The new hybrid affinities don’t just add more types, he said. You’ll still need to pursue one affinity or another to the end if you want that type of victory. These just reward you for combining them at points along the way.
“They’re more ways to augment, or twist, or otherwise personalize your game along a dominant affinity,” he said. “So they’re expressed as player unique abilities, they’re expressed in the balance of victory points and the victory conditions themselves but most especially expressed as unique military units and unit upgrades for the standard units. ”
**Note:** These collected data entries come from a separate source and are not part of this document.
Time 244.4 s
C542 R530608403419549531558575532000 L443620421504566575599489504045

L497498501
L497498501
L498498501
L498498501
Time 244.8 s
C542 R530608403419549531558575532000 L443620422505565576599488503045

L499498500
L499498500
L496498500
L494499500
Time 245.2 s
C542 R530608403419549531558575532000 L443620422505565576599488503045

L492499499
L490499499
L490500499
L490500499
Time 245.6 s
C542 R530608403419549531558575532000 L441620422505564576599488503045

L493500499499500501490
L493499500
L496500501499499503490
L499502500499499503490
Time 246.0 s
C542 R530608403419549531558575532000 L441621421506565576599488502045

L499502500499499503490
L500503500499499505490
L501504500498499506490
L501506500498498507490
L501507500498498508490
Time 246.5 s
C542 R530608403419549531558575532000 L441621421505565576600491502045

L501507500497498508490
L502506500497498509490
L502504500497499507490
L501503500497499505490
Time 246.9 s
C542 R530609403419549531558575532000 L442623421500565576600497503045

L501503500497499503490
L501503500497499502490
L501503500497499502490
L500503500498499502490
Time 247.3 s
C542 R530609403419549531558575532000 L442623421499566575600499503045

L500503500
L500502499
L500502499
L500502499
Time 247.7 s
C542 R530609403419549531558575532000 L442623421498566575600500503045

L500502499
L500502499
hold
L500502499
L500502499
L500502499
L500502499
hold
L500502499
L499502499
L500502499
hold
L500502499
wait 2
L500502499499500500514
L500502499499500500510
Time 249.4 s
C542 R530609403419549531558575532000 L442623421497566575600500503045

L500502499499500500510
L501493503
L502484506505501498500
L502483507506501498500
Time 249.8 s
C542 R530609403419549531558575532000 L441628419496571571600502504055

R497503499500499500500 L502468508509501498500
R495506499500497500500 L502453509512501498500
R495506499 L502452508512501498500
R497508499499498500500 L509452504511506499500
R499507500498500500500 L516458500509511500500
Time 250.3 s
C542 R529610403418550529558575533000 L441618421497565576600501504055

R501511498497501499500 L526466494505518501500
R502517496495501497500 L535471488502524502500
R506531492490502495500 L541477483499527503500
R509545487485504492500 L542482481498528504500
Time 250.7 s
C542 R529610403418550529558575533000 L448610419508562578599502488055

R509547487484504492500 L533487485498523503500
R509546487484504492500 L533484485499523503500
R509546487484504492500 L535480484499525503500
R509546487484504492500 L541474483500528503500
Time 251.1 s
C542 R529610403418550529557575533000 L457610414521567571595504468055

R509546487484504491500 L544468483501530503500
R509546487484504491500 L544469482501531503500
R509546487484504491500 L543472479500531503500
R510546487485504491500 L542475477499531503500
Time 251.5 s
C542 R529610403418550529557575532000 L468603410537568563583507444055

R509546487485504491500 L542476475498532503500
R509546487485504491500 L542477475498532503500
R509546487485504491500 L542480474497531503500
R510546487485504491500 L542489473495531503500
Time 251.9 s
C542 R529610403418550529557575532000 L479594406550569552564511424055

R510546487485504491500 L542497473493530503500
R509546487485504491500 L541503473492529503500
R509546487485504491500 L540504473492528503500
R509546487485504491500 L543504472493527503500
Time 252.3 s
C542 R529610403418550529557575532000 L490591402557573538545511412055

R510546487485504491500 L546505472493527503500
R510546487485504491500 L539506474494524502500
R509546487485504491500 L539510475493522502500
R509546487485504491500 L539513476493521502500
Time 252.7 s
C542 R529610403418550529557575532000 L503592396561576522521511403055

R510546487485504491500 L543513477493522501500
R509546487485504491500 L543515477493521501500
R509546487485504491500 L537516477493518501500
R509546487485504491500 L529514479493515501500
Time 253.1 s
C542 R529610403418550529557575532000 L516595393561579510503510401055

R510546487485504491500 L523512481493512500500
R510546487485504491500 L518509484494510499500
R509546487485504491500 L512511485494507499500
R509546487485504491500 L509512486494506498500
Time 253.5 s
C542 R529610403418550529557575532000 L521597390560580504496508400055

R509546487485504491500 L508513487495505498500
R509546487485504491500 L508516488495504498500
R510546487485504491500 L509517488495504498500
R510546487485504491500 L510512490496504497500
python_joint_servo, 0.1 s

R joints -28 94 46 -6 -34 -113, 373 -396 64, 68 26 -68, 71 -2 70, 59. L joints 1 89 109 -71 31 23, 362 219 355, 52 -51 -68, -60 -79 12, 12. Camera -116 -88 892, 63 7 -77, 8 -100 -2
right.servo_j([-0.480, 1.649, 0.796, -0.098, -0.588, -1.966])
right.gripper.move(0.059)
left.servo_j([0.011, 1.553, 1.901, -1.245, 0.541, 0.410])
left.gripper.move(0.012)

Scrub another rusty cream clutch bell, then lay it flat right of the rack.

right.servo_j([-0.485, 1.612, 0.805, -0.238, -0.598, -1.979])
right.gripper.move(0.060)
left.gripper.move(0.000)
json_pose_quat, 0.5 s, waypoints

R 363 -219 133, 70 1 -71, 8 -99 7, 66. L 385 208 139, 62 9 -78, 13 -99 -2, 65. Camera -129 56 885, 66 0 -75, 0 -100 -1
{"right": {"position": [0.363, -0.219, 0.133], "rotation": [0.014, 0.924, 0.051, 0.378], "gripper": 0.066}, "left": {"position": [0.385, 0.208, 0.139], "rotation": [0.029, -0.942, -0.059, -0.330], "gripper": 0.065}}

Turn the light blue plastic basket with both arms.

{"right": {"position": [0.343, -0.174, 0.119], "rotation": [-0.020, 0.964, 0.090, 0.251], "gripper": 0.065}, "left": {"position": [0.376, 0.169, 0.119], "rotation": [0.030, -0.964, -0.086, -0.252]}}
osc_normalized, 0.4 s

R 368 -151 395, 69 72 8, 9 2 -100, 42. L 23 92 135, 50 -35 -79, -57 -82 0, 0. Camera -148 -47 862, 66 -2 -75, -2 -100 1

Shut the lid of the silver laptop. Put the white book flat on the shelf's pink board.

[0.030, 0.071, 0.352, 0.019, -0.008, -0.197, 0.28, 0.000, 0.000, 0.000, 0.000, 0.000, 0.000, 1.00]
They also look pretty “wild and strange,” he said. They tried to find hybrid units that weren’t just blends of the parent affinities, but things that truly added a different flavor. So biometallurgy, for example, and other things that you used to only find in the spider-like web of tech progress the game would allow you to progress down.
“As a result, not only do they look crazy, but they have wild abilities,” McDonough said. “They’re strange new units that let you do things that you couldn’t do in Civ in the past. It can really twist the way you think about how an army should play.”
Frederiksen said they expect the changes to diplomacy and hybrid affinities to help players tell a more complex story about their civilizations and what’s important to them.
You can also affect your civilization with the new artifact system, which rewards you for scouring the landscape, finding nifty items, and combining them in the right ways.
“They can almost end up being like wonders, where you’re the only one on the planet who found this particular group, so you get benefits nobody else can get,” McDonough said. “It’s dependent on what you manage to find, so every game is different.”
That’s the aim of the whole expansion, the developers said.